A separate but related concern is what happens as AI agent deployments grow. Running a handful of AI agents is manageable. However, running hundreds across an organisation raises oversight questions that most compliance and legal teams have yet to confront, especially when AI agents can access sensitive data, execute transactions or interact with customers.

An AI agent that acts outside its intended boundaries — whether by accessing the wrong data or approving something it should not — creates liability that is difficult to unwind. Google Cloud’s response is to assign each agent a unique identifier tied to a defined set of permissions, with every interaction logged centrally. Singapore’s DBS Bank is among the financial services institutions deploying the stack alongside Citadel Securities and Citi Wealth, where that kind of audit trail has regulatory as well as operational value.

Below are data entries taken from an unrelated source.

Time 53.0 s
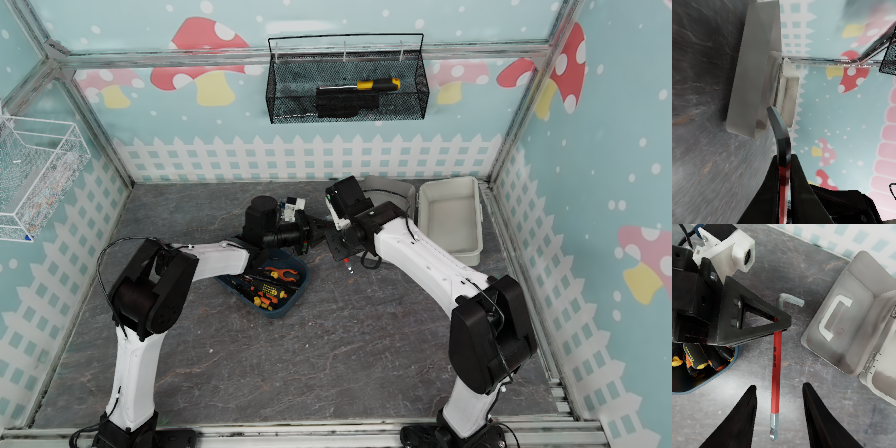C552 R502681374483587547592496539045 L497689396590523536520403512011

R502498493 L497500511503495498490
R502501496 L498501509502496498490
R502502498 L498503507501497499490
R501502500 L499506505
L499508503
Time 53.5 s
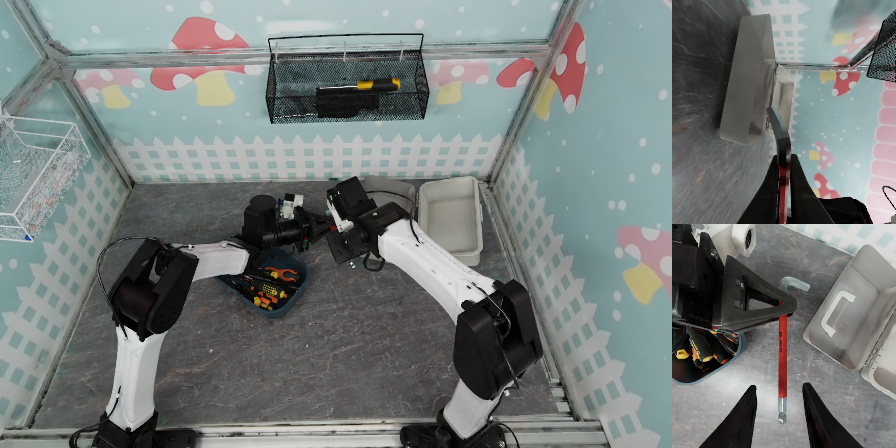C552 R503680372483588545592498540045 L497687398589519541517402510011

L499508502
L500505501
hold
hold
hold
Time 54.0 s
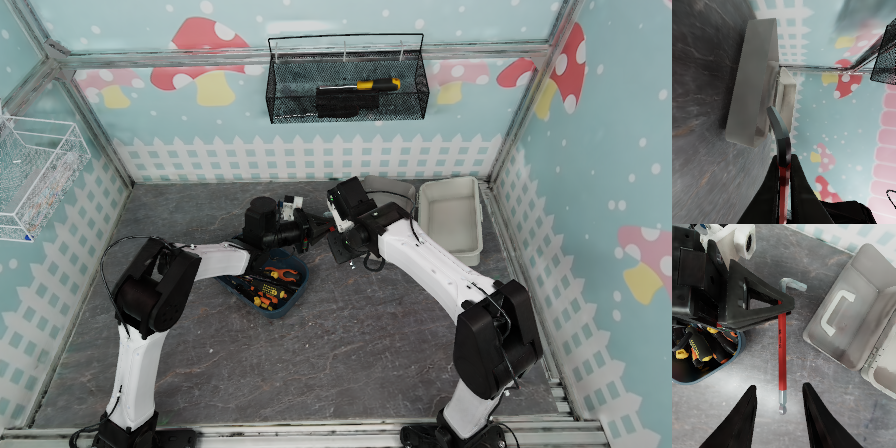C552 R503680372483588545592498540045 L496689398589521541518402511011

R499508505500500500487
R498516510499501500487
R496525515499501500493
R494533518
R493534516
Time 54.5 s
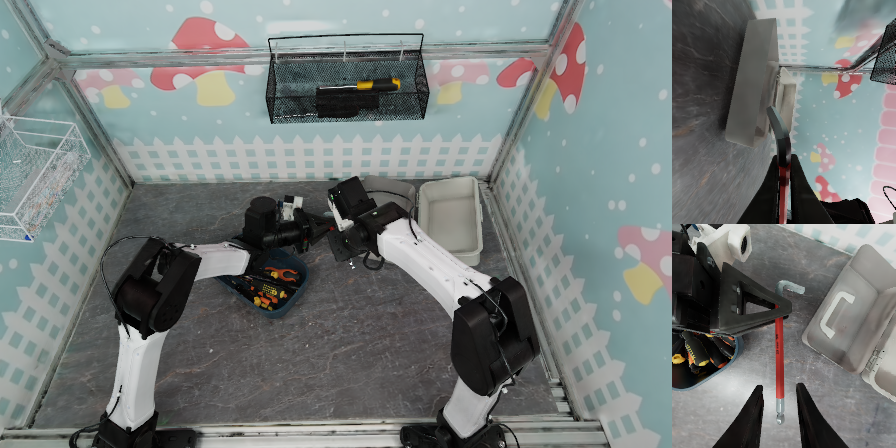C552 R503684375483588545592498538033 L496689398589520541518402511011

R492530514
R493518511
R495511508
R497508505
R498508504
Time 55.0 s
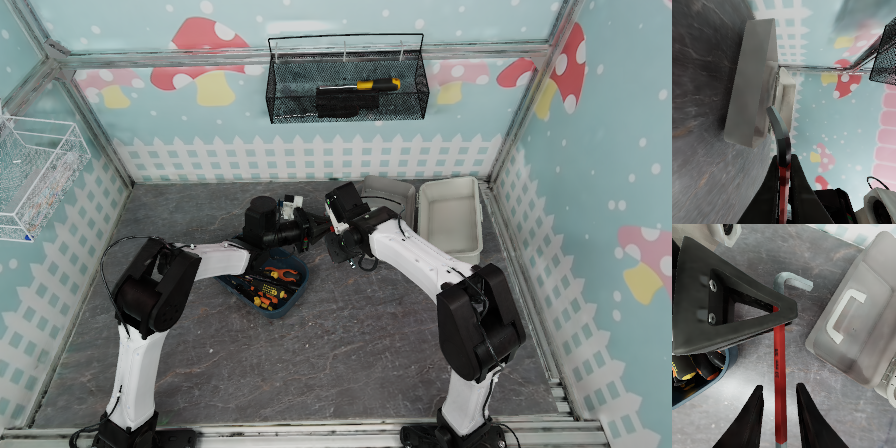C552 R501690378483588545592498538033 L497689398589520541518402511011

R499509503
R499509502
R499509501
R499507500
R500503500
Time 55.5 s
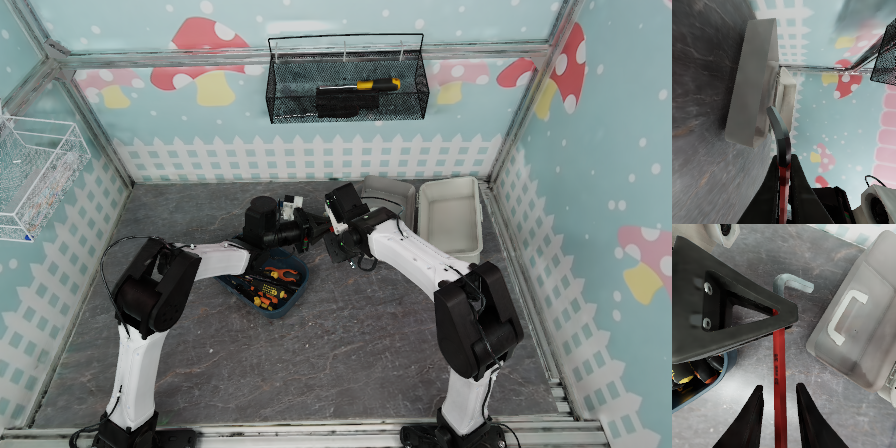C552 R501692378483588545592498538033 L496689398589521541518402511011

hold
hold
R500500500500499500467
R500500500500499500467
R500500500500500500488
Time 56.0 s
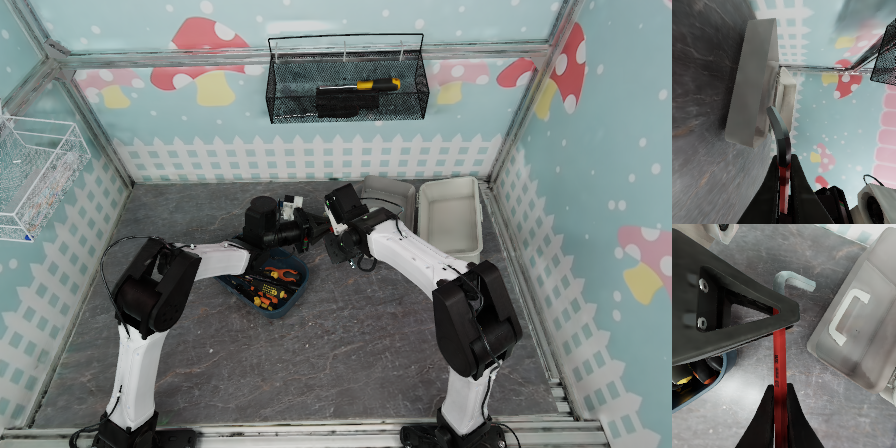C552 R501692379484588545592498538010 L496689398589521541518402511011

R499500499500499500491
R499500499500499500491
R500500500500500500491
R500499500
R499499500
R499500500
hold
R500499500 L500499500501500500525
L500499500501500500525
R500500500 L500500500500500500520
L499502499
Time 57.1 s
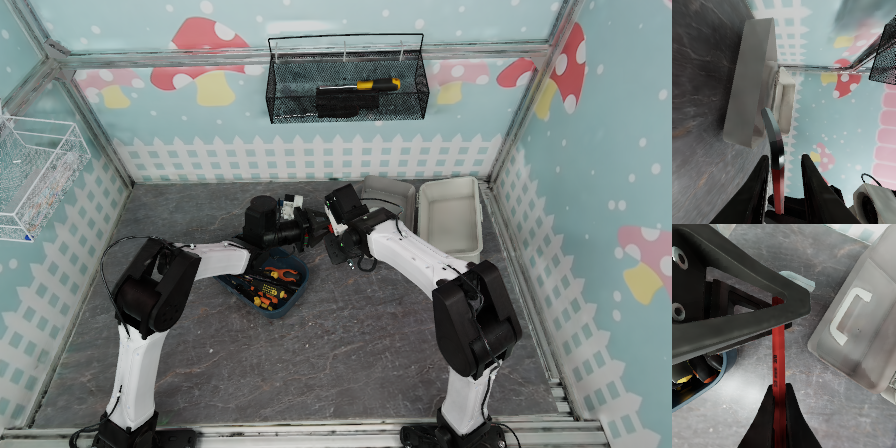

From foundation to results

McKinsey’s research suggests the companies that generate returns are not defined by the technology they choose, but by what they build around it.

HV identifies four capabilities that separate organisations succeeding with AI from the rest. The first is anchoring on business value rather than technology for its own sake, with leadership setting the terms. The second is building AI talent internally as organisations “can’t outsource their greatness”, he says. The third is redesigning how the organisation operates to match the pace at which AI moves. The fourth is building feedback loops that let performance compound through use.

The aspiration, HV adds, is for every employee to operate with capabilities that would otherwise be out of reach. “It’s like equipping every employee in our organisation with, let’s say, a model which just won the marathon gold medal. What would that impact?”

Bunnings’ experience reflects that approach. Its agent was the result of decisions made years earlier about how to structure data, build teams and integrate technology into day-to-day operations, rather than a single deployment.